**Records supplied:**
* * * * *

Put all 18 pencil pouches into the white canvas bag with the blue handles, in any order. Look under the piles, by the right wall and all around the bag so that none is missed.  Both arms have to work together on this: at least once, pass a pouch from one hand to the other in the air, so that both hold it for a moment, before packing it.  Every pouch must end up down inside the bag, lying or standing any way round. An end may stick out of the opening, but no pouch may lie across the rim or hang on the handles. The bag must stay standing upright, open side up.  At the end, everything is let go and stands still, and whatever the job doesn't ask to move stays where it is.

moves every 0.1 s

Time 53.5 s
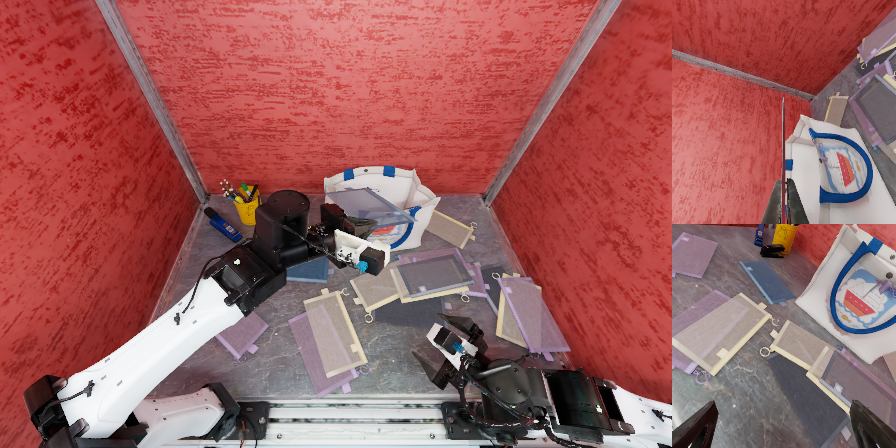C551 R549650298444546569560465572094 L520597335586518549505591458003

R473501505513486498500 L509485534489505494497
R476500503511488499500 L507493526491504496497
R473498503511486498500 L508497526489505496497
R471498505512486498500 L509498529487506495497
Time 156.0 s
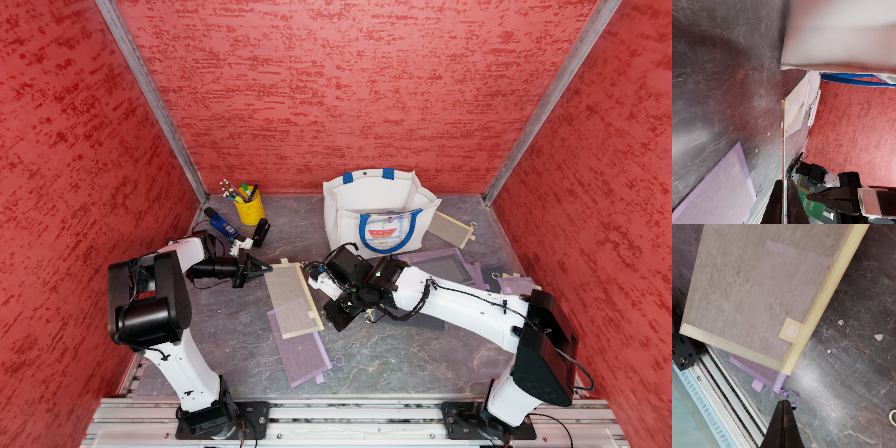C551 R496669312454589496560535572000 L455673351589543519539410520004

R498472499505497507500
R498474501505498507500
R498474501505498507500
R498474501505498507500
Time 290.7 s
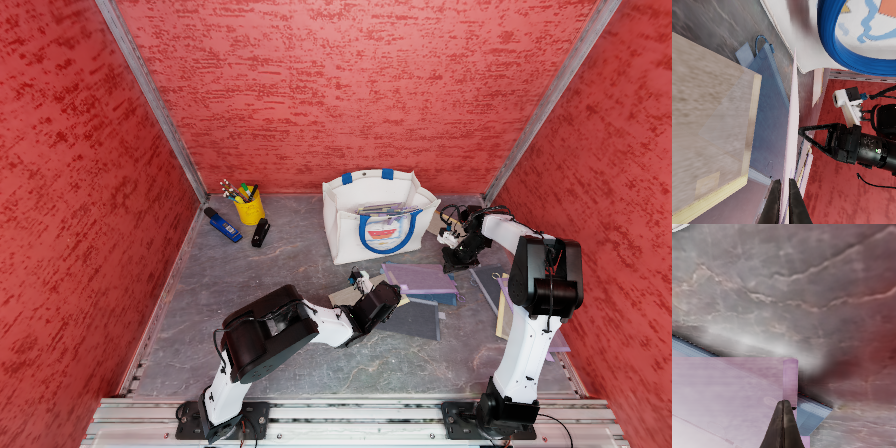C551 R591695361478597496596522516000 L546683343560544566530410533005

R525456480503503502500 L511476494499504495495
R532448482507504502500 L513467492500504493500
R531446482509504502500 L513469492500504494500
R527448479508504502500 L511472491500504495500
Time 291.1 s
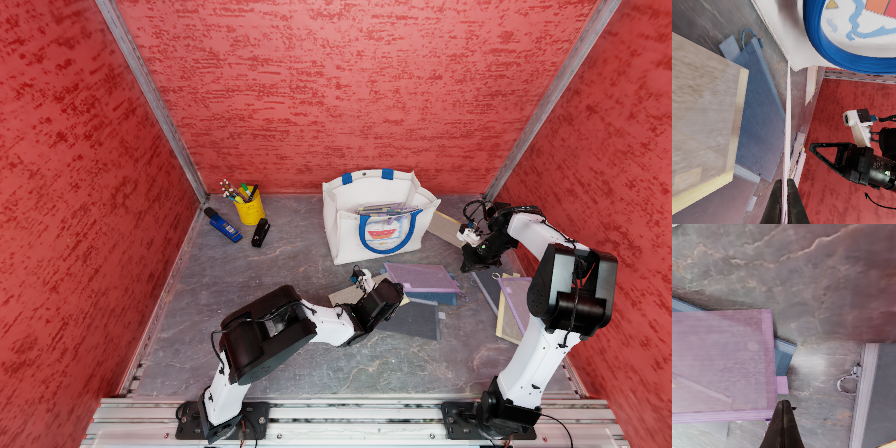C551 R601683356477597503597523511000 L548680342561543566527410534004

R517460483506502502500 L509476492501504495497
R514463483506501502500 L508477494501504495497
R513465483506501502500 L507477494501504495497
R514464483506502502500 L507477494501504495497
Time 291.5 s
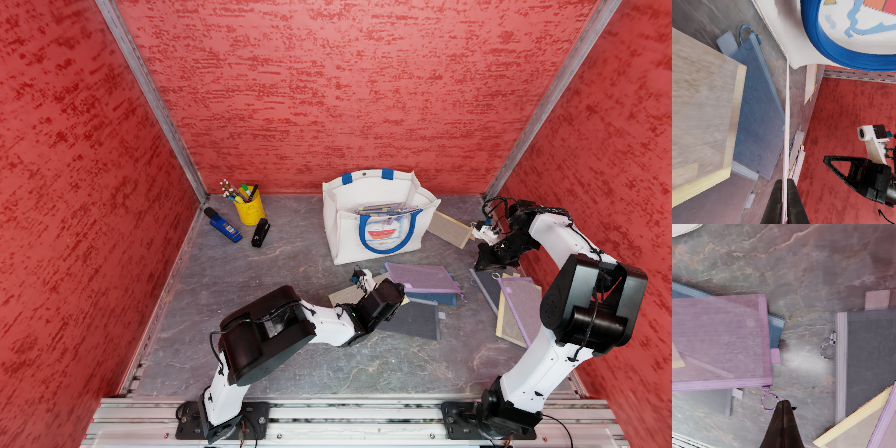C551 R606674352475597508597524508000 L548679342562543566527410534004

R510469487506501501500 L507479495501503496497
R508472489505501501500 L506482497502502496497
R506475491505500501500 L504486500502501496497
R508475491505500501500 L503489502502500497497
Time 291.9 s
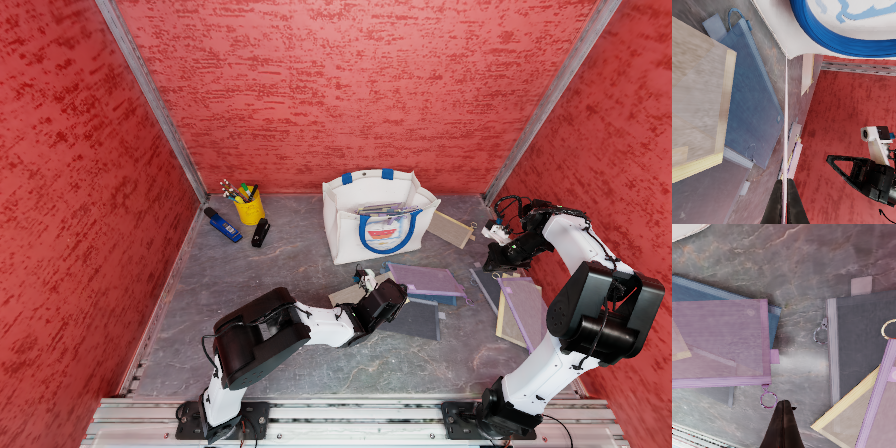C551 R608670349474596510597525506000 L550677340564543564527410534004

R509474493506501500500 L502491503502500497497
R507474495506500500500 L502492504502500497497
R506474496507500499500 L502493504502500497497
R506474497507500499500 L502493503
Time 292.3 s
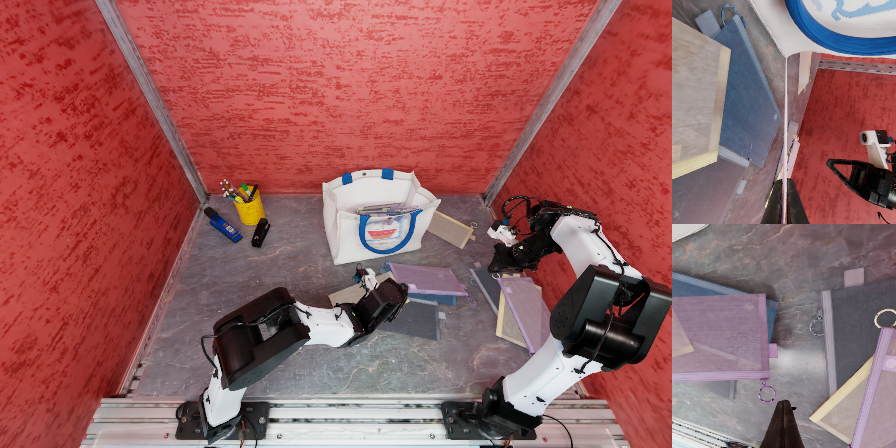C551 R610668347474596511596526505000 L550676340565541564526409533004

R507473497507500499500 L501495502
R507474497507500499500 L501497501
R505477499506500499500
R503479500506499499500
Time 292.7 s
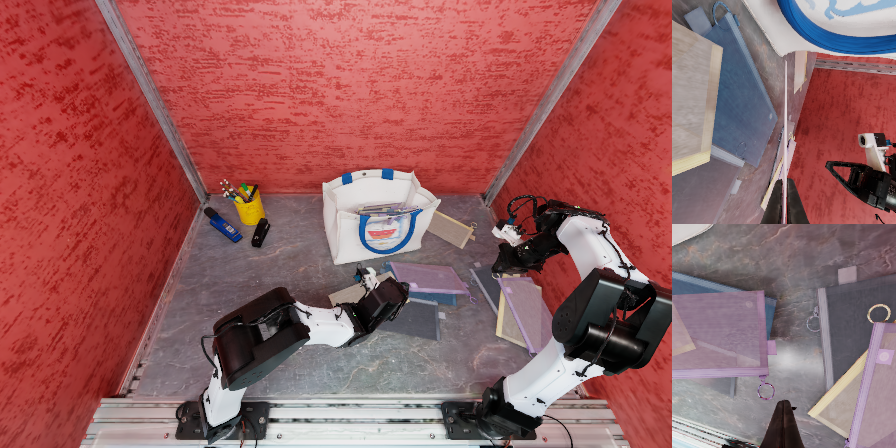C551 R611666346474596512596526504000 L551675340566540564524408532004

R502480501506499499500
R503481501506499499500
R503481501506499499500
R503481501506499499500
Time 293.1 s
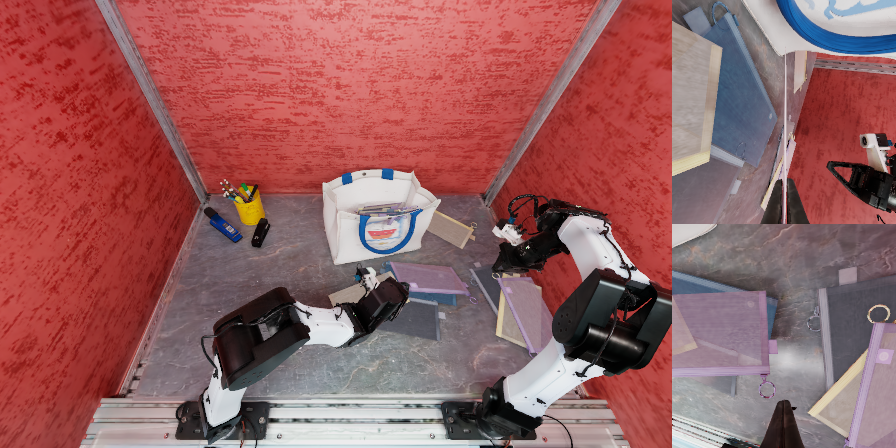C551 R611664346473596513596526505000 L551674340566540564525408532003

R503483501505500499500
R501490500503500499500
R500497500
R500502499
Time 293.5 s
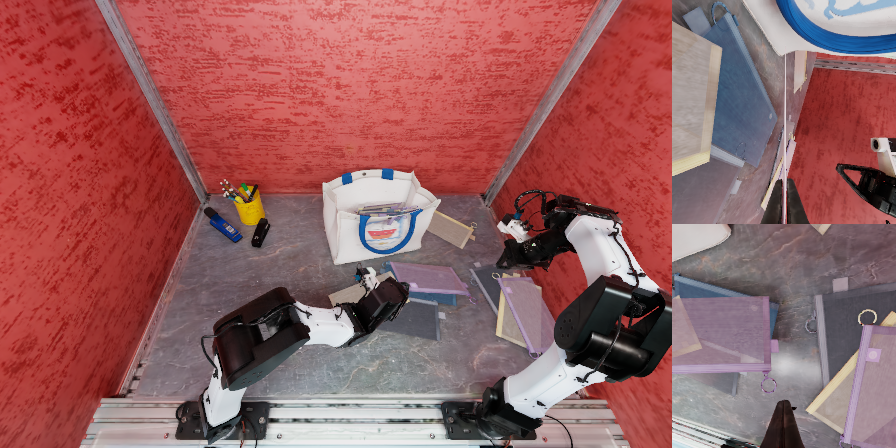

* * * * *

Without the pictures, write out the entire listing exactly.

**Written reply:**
Put all 18 pencil pouches into the white canvas bag with the blue handles, in any order. Look under the piles, by the right wall and all around the bag so that none is missed.  Both arms have to work together on this: at least once, pass a pouch from one hand to the other in the air, so that both hold it for a moment, before packing it.  Every pouch must end up down inside the bag, lying or standing any way round. An end may stick out of the opening, but no pouch may lie across the rim or hang on the handles. The bag must stay standing upright, open side up.  At the end, everything is let go and stands still, and whatever the job doesn't ask to move stays where it is.

moves every 0.1 s

Time 53.5 s
C551 R549650298444546569560465572094 L520597335586518549505591458003

R473501505513486498500 L509485534489505494497
R476500503511488499500 L507493526491504496497
R473498503511486498500 L508497526489505496497
R471498505512486498500 L509498529487506495497
Time 156.0 s
C551 R496669312454589496560535572000 L455673351589543519539410520004

R498472499505497507500
R498474501505498507500
R498474501505498507500
R498474501505498507500
Time 290.7 s
C551 R591695361478597496596522516000 L546683343560544566530410533005

R525456480503503502500 L511476494499504495495
R532448482507504502500 L513467492500504493500
R531446482509504502500 L513469492500504494500
R527448479508504502500 L511472491500504495500
Time 291.1 s
C551 R601683356477597503597523511000 L548680342561543566527410534004

R517460483506502502500 L509476492501504495497
R514463483506501502500 L508477494501504495497
R513465483506501502500 L507477494501504495497
R514464483506502502500 L507477494501504495497
Time 291.5 s
C551 R606674352475597508597524508000 L548679342562543566527410534004

R510469487506501501500 L507479495501503496497
R508472489505501501500 L506482497502502496497
R506475491505500501500 L504486500502501496497
R508475491505500501500 L503489502502500497497
Time 291.9 s
C551 R608670349474596510597525506000 L550677340564543564527410534004

R509474493506501500500 L502491503502500497497
R507474495506500500500 L502492504502500497497
R506474496507500499500 L502493504502500497497
R506474497507500499500 L502493503
Time 292.3 s
C551 R610668347474596511596526505000 L550676340565541564526409533004

R507473497507500499500 L501495502
R507474497507500499500 L501497501
R505477499506500499500
R503479500506499499500
Time 292.7 s
C551 R611666346474596512596526504000 L551675340566540564524408532004

R502480501506499499500
R503481501506499499500
R503481501506499499500
R503481501506499499500
Time 293.1 s
C551 R611664346473596513596526505000 L551674340566540564525408532003

R503483501505500499500
R501490500503500499500
R500497500
R500502499
Time 293.5 s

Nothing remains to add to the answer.